Kwaidan est un livre important : à l’aube du XXe siècle, le petit recueil de l’écrivain bourlingueur Lafcadio Hearn, qui avait enfin trouvé « son » pays où s’arrêter, faisant face au soleil levant, a fait office de passeur, initiant un Occident curieux de ce mystérieux pays qu’était le Japon à une tradition fantastique originale et dont il ne savait rien. Pour autant, le livre n’a pas laissé les Japonais eux-mêmes indifférents, qui ont parfois redécouvert ainsi des légendes plus ou moins fixées ou oubliées selon les cas (« Yuki-Onna », notamment, l’histoire de « la femme des neiges »), dès lors gravées dans le marbre par la magie de l’écrit. Une référence qui perdurerait là-bas, ainsi qu’en témoigne le très beau film Kwaidan de Masaki Kobayashi, dont le segment « Mimi-Nashi-Hôichi », notamment, rend à merveille la pureté, l’élégance et la force du texte original.
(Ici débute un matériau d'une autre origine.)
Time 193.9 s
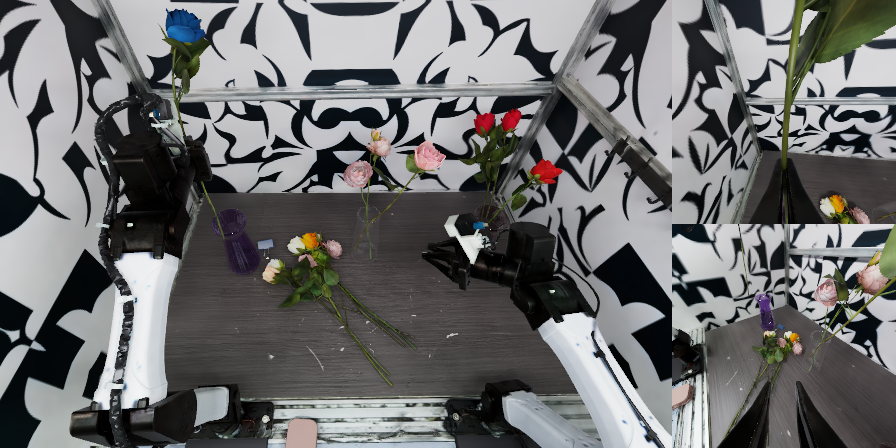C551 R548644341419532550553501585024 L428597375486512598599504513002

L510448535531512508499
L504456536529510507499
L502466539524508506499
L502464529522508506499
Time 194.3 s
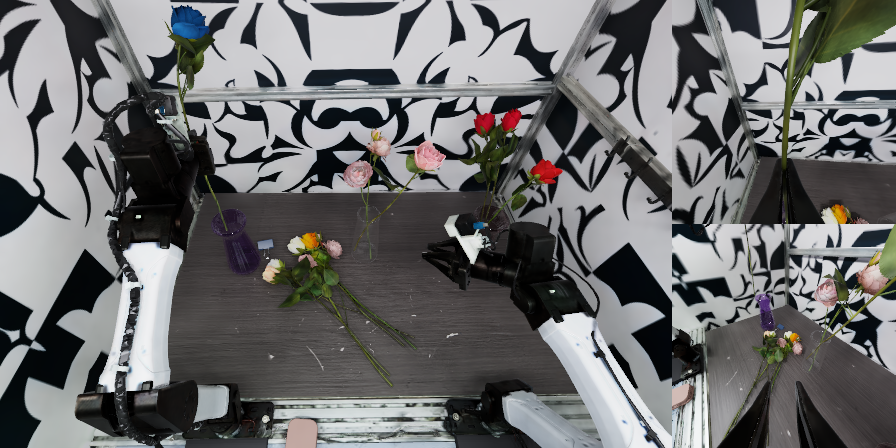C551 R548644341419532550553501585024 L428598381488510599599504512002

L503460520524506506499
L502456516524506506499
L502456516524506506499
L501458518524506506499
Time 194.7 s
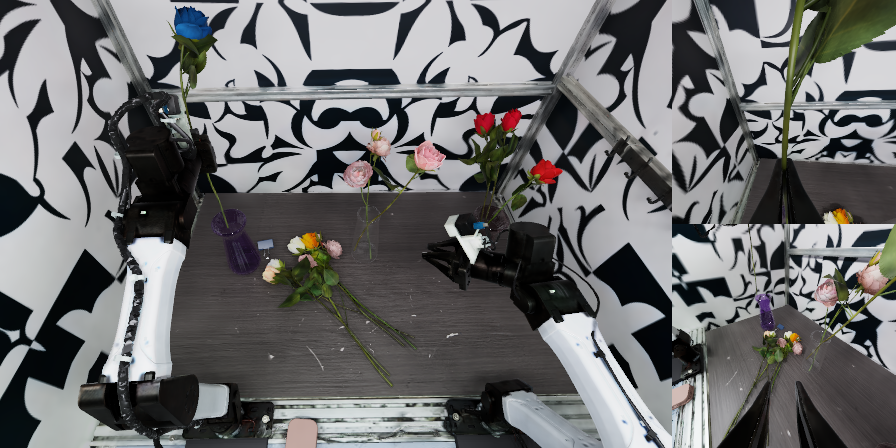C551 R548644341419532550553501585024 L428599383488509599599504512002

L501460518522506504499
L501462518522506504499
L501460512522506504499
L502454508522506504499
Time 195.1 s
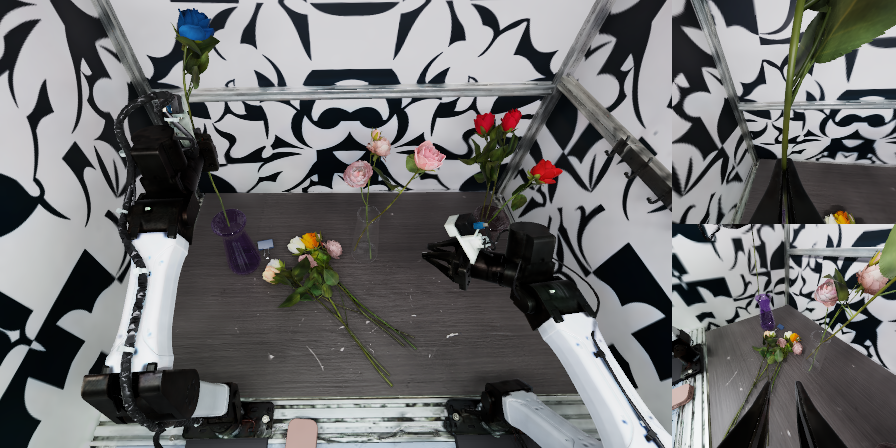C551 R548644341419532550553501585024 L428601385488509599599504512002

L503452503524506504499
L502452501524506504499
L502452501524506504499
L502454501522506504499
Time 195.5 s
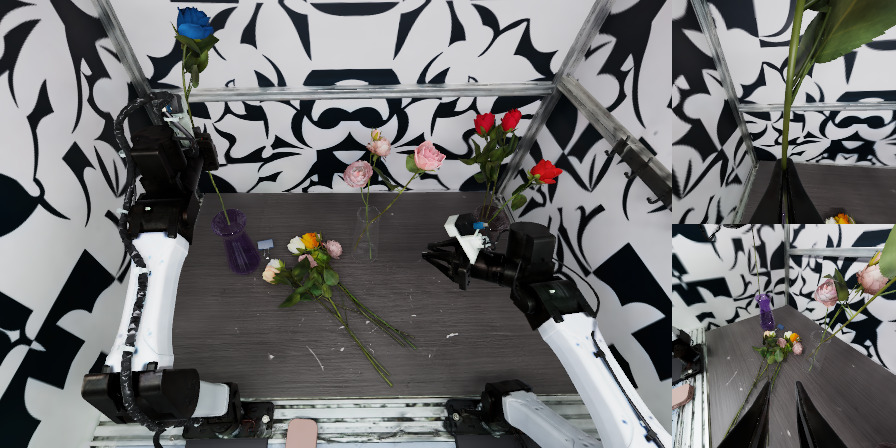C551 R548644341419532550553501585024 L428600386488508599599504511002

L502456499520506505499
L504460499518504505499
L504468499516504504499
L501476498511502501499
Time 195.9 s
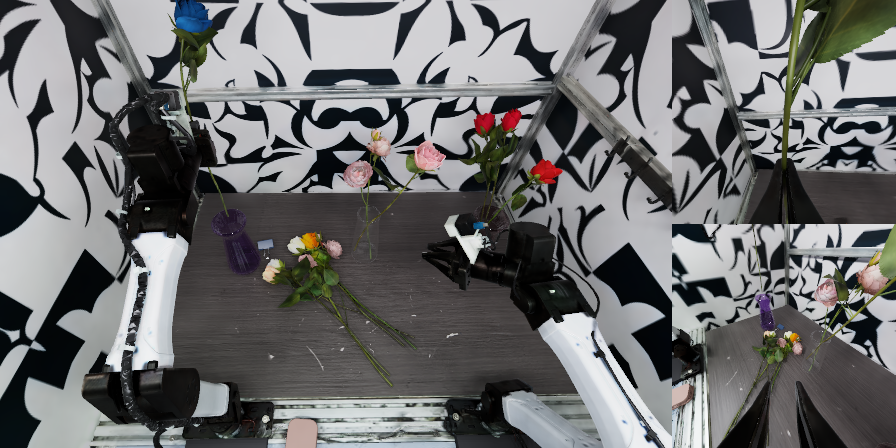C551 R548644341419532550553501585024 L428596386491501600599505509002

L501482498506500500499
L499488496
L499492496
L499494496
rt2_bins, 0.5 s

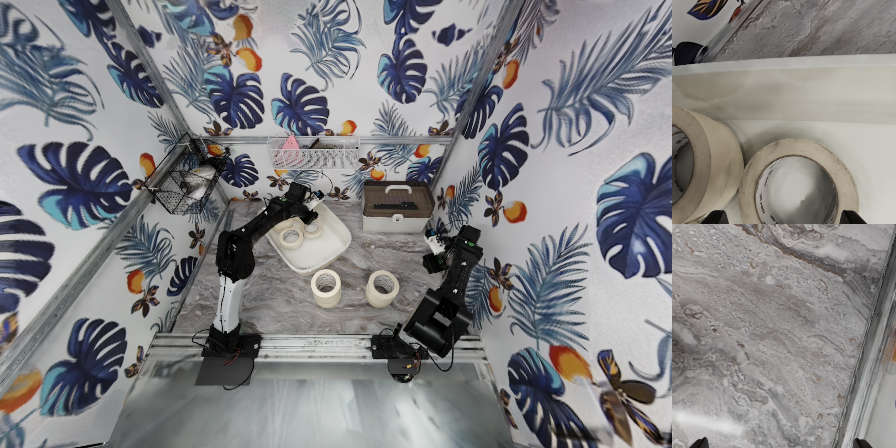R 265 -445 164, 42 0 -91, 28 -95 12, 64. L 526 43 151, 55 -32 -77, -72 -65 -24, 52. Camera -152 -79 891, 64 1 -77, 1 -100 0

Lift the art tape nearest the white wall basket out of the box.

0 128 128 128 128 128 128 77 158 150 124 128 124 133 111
Au-delà, le recueil contient autant de saisissantes (et brèves) histoires de fantômes japonais, qui peuvent tour à tour susciter l’effroi ou le rire, ou encore la mélancolie. Et pourtant, de « Rokuro-Kubi » ou« Mujina », têtes volantes ou créatures sans visage, au « Rêve d’Akinosuké », errance parmi les insectes à l’occasion d’une bienheureuse sieste, et autant de variations sur les amours impossibles ou le sens de l’amitié, le recueil conserve une certaine cohérence, que la passion visible de l’auteur, et son profond respect pour son sujet, suscitent et entretiennent.
Ce qui ne lui interdit pas des approches différentes sur le tard – ainsi avec la parabole « Hôrai », ou, surtout, ses longues « Études sur des insectes », qui concluent le recueil : papillons, fourmis – même ces satanés moustiques – y acquièrent des traits délicatement mythologiques et moralement édifiants.
Aujourd’hui comme alors, Kwaidan est une invitation au voyage et à la découverte, au prisme du fantastique. Mais dans quelles conditions ? Le recueil a été traduit il y a longtemps de cela (mais le texte est toujours aisément disponible) en français par Marc Logé – qui a réalisé un travail admirable, dans une langue très élégante, mais a semble-t-il opéré çà et là quelques « coupes » (outre l’étonnante absence de « Hi-Mawari », très belle réminiscence enfantine, exceptionnellement non japonaise, qui réintègre ici le recueil). Ce qui pouvait légitimer une nouvelle traduction ? Sans doute…
Hélas, le travail de Jacques Finné est au mieux… contestable. Sa langue est moins élégante que celle de Marc Logé, globalement, mais le vrai problème est ailleurs : cette nouvelle traduction est percluse de grossières erreurs, et ce dès « Mimi-Nashi-Hôichi », qui ouvre le recueil – un contresens que rien n’explique, et qui n’incite pas à la confiance pour la suite, non exempte de semblables boulettes.
Mais il y a pire – car le paratexte de Jacques Finné est tout bonnement affligeant, tout particulièrement cette postface traitant des « fantômes extrême-orientaux » qui, sur la base d’un corpus ridiculement mince, multiplie les généralisations abusives fourrant Chine, Japon et Vietnam dans un même panier essentialiste, en perpétuant de vieux mythes datant du « péril jaune » ; autant d’illustrations de la totale inculture du postfacier en la matière, qui n’entame en rien son aplomb de vieux sage à qui on ne la fait pas. Ses propos bornés sur les femmes (ce qui inclut les Femen, parfaitement !) en rajoutent encore, mais à vrai dire la coupe est pleine depuis longtemps déjà, à ce stade.
Kwaidan est un livre splendide – mais ne le lisez pas dans cette édition ; elle est peu ou prou criminelle.